The next day was the first that suggested the end of the summer. A cold wind blew grey clouds across the sky and prompted Miri to unpack jumpers and blankets from their summer storage.
Zane found it impossible to settle to anything, constantly looking to the corner of the square to see if Jay and Callum had arrived before the morning training was due to start. When he caught sight of them, he beckoned them towards the garden and hurried into the house.
“Mum,” he called, “Can you come to the garden?”
She followed him outside. “What’s wrong?”
“Nothing,” he said, seeing Erin enter the garden with Titus and, to his surprise, Luthor.
Luthor picked up on this, Zane still unable to mask his feelings. “Erin said something important was going to happen, so I thought I should be here.”
Erin gave Zane an apologetic look, but he smiled good-naturedly, doing his best to ignore the tension between Jay and Luthor who stood as far away from each other as they could in the small gathering.
Miri smiled at Callum and Jay, and then looked quizzically at her son.
“Thanks for coming, everyone,” Zane began. “I wanted you all to be here because I’m going to do something that’s very important to me. It’s an idea I had a while ago, it just took some time to find out the things I need to know.” He glanced around at the group. “A long time ago, there were people called doctors,” he began, not noticing Miri tense up. “Titus read about them, and when he told me more about what they were like, I decided that I wanted to be one too.”
Both Callum and Luthor raised their eyebrows in surprise; like Miri, they were old enough to remember the time before It happened and were no doubt curious to see where this was going.
“Doctors were nice people who made people better, knew lots about bodies, and took a special oath.”
He glanced at Titus who gently prompted him, “The Hippocratic oath.”
“Yes, that’s the one,” Zane continued. “Me and Mum already try to make people better.” He smiled at Miri, who looked back at him affectionately. “And Titus has found me some more books so I can learn what all the things in the body are called. So that just leaves the oath. Some bits of it didn’t make much sense, so I wrote my own version that has the most important bits in it. I’d like to take it in front of you all, just like a proper oath, so you can all see how much this means to me.”

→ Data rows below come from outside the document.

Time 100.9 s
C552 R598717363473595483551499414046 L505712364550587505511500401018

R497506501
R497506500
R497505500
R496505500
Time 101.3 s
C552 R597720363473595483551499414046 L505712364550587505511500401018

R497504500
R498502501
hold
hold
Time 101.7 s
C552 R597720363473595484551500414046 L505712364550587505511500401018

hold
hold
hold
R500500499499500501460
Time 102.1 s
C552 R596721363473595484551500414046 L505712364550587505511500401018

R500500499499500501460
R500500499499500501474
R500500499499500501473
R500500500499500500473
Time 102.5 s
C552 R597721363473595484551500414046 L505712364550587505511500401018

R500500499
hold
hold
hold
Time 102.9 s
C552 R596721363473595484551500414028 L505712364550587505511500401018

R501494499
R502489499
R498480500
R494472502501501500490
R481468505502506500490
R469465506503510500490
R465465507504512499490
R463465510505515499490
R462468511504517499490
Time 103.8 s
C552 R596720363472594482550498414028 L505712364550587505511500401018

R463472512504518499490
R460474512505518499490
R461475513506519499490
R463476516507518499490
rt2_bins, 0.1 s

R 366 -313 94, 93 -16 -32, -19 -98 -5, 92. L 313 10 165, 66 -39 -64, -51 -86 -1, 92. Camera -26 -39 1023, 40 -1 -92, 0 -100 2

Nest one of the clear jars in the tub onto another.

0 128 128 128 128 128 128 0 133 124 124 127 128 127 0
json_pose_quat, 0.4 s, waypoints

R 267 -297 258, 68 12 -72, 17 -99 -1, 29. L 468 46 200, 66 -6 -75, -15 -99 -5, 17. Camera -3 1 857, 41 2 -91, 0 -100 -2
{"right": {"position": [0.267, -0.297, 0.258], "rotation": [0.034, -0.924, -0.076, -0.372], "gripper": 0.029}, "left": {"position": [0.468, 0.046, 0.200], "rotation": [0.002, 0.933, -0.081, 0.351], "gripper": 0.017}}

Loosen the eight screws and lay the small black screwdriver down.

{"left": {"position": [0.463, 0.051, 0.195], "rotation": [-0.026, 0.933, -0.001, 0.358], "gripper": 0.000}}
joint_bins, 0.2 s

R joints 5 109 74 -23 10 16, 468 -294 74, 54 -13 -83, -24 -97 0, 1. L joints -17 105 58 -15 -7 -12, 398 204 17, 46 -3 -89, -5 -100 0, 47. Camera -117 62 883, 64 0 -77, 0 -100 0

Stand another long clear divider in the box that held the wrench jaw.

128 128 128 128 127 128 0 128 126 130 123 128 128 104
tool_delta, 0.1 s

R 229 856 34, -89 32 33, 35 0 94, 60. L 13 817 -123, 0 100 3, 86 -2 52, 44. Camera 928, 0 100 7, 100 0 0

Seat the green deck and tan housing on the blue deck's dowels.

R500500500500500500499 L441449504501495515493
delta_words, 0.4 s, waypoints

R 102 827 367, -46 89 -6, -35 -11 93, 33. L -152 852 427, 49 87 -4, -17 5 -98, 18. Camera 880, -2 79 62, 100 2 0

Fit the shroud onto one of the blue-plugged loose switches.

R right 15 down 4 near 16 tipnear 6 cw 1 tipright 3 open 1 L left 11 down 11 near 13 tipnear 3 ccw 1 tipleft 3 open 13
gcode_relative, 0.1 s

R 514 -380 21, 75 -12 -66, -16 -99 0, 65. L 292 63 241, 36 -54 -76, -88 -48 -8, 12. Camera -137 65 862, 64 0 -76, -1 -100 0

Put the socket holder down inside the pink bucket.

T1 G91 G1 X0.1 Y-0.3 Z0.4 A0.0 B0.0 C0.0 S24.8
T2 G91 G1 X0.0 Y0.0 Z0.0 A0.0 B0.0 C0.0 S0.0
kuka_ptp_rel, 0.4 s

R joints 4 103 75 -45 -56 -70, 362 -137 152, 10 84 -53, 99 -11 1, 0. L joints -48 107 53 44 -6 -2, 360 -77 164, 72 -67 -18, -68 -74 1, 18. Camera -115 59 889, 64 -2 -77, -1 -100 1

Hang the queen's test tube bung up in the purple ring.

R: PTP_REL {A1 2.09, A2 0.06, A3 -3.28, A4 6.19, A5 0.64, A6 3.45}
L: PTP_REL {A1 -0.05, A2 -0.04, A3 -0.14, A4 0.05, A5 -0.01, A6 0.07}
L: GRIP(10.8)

Zane fished out a piece of paper from his pocket and read out loud, “I, Zane Taylor, do most solemnly swear to always do everything I possibly can to heal the sick, to treat the wounded, and to try to save the life of anyone who is injured or dying.”
Both Luthor and Jay bristled at this, but Zane didn’t notice.
“I swear,” he continued, “that I will remember that sympathy and kindness are just as important as bandages and ointment, and that it is the whole person that should be thought of, not just where they are hurt. If a patient tells me something in confidence, then I will not tell others. If I have the chance to save someone’s life, then I will with thanks, but if I must let them die to end their suffering, I promise that I will do this in a humble and considerate way, and that I will not try to be more important than I really am. May I always heal and find joy in that task.”
He finished and looked around the small circle of people. Titus and Erin beamed at him, whilst Miri dabbed at her eyes with her handkerchief, smiling proudly. Callum nodded at him with respect and Jay winked at him. Luthor stepped towards him.
“If an oath is to be one that binds you, then you should mark it with blood,” he stated, drawing his knife, which made Miri take in a sharp breath. Jay moved forward but Callum put a hand on his shoulder, holding him back calmly.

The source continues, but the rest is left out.